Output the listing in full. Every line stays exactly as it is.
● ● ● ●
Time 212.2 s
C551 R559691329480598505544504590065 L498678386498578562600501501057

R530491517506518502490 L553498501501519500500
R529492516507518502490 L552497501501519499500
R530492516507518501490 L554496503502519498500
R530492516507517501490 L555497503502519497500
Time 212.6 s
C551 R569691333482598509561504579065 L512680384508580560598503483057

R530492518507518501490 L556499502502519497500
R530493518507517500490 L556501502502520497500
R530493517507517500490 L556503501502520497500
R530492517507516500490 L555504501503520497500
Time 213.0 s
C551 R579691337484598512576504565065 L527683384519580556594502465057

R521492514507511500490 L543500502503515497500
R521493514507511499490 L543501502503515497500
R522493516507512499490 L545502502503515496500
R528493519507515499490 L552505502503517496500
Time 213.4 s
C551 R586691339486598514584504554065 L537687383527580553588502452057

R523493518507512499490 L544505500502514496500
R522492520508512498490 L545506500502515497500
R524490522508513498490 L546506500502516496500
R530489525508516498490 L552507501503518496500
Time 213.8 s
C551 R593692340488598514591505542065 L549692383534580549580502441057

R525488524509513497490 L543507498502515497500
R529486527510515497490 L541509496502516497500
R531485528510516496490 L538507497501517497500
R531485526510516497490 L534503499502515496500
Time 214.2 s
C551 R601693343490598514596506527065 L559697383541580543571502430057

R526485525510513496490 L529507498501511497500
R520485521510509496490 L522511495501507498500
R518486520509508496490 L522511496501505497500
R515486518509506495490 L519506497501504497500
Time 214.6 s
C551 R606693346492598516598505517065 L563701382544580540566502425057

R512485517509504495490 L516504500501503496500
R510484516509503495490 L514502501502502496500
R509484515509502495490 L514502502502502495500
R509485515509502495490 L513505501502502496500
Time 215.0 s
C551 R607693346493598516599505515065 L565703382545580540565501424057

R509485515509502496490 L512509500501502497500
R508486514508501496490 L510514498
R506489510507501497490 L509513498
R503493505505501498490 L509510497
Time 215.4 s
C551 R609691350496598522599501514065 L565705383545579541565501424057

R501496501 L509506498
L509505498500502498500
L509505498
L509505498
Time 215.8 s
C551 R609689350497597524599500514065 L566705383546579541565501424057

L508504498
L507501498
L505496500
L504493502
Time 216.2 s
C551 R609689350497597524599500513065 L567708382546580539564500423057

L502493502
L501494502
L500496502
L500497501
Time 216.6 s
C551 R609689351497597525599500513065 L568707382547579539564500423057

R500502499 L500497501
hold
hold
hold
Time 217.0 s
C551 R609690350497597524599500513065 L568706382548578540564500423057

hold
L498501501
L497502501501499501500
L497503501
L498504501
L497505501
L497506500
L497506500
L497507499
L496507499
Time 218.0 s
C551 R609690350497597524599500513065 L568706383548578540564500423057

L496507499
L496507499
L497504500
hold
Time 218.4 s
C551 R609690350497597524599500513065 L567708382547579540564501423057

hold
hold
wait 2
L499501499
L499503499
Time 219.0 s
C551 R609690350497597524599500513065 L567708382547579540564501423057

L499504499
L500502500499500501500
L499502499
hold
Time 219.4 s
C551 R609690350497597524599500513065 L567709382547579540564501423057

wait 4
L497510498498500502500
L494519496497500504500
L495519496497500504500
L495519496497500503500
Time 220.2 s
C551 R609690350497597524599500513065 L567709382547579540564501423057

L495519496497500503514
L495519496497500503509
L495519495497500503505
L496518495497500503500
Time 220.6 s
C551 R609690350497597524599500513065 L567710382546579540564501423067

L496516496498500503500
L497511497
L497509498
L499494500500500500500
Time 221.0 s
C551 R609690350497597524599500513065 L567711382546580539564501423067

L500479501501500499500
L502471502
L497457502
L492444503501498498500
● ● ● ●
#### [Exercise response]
Time 212.2 s
C551 R559691329480598505544504590065 L498678386498578562600501501057

R530491517506518502490 L553498501501519500500
R529492516507518502490 L552497501501519499500
R530492516507518501490 L554496503502519498500
R530492516507517501490 L555497503502519497500
Time 212.6 s
C551 R569691333482598509561504579065 L512680384508580560598503483057

R530492518507518501490 L556499502502519497500
R530493518507517500490 L556501502502520497500
R530493517507517500490 L556503501502520497500
R530492517507516500490 L555504501503520497500
Time 213.0 s
C551 R579691337484598512576504565065 L527683384519580556594502465057

R521492514507511500490 L543500502503515497500
R521493514507511499490 L543501502503515497500
R522493516507512499490 L545502502503515496500
R528493519507515499490 L552505502503517496500
Time 213.4 s
C551 R586691339486598514584504554065 L537687383527580553588502452057

R523493518507512499490 L544505500502514496500
R522492520508512498490 L545506500502515497500
R524490522508513498490 L546506500502516496500
R530489525508516498490 L552507501503518496500
Time 213.8 s
C551 R593692340488598514591505542065 L549692383534580549580502441057

R525488524509513497490 L543507498502515497500
R529486527510515497490 L541509496502516497500
R531485528510516496490 L538507497501517497500
R531485526510516497490 L534503499502515496500
Time 214.2 s
C551 R601693343490598514596506527065 L559697383541580543571502430057

R526485525510513496490 L529507498501511497500
R520485521510509496490 L522511495501507498500
R518486520509508496490 L522511496501505497500
R515486518509506495490 L519506497501504497500
Time 214.6 s
C551 R606693346492598516598505517065 L563701382544580540566502425057

R512485517509504495490 L516504500501503496500
R510484516509503495490 L514502501502502496500
R509484515509502495490 L514502502502502495500
R509485515509502495490 L513505501502502496500
Time 215.0 s
C551 R607693346493598516599505515065 L565703382545580540565501424057

R509485515509502496490 L512509500501502497500
R508486514508501496490 L510514498
R506489510507501497490 L509513498
R503493505505501498490 L509510497
Time 215.4 s
C551 R609691350496598522599501514065 L565705383545579541565501424057

R501496501 L509506498
L509505498500502498500
L509505498
L509505498
Time 215.8 s
C551 R609689350497597524599500514065 L566705383546579541565501424057

L508504498
L507501498
L505496500
L504493502
Time 216.2 s
C551 R609689350497597524599500513065 L567708382546580539564500423057

L502493502
L501494502
L500496502
L500497501
Time 216.6 s
C551 R609689351497597525599500513065 L568707382547579539564500423057

R500502499 L500497501
hold
hold
hold
Time 217.0 s
C551 R609690350497597524599500513065 L568706382548578540564500423057

hold
L498501501
L497502501501499501500
L497503501
L498504501
L497505501
L497506500
L497506500
L497507499
L496507499
Time 218.0 s
C551 R609690350497597524599500513065 L568706383548578540564500423057

L496507499
L496507499
L497504500
hold
Time 218.4 s
C551 R609690350497597524599500513065 L567708382547579540564501423057

hold
hold
wait 2
L499501499
L499503499
Time 219.0 s
C551 R609690350497597524599500513065 L567708382547579540564501423057

L499504499
L500502500499500501500
L499502499
hold
Time 219.4 s
C551 R609690350497597524599500513065 L567709382547579540564501423057

wait 4
L497510498498500502500
L494519496497500504500
L495519496497500504500
L495519496497500503500
Time 220.2 s
C551 R609690350497597524599500513065 L567709382547579540564501423057

L495519496497500503514
L495519496497500503509
L495519495497500503505
L496518495497500503500
Time 220.6 s
C551 R609690350497597524599500513065 L567710382546579540564501423067

L496516496498500503500
L497511497
L497509498
L499494500500500500500
Time 221.0 s
C551 R609690350497597524599500513065 L567711382546580539564501423067

L500479501501500499500
L502471502
L497457502
L492444503501498498500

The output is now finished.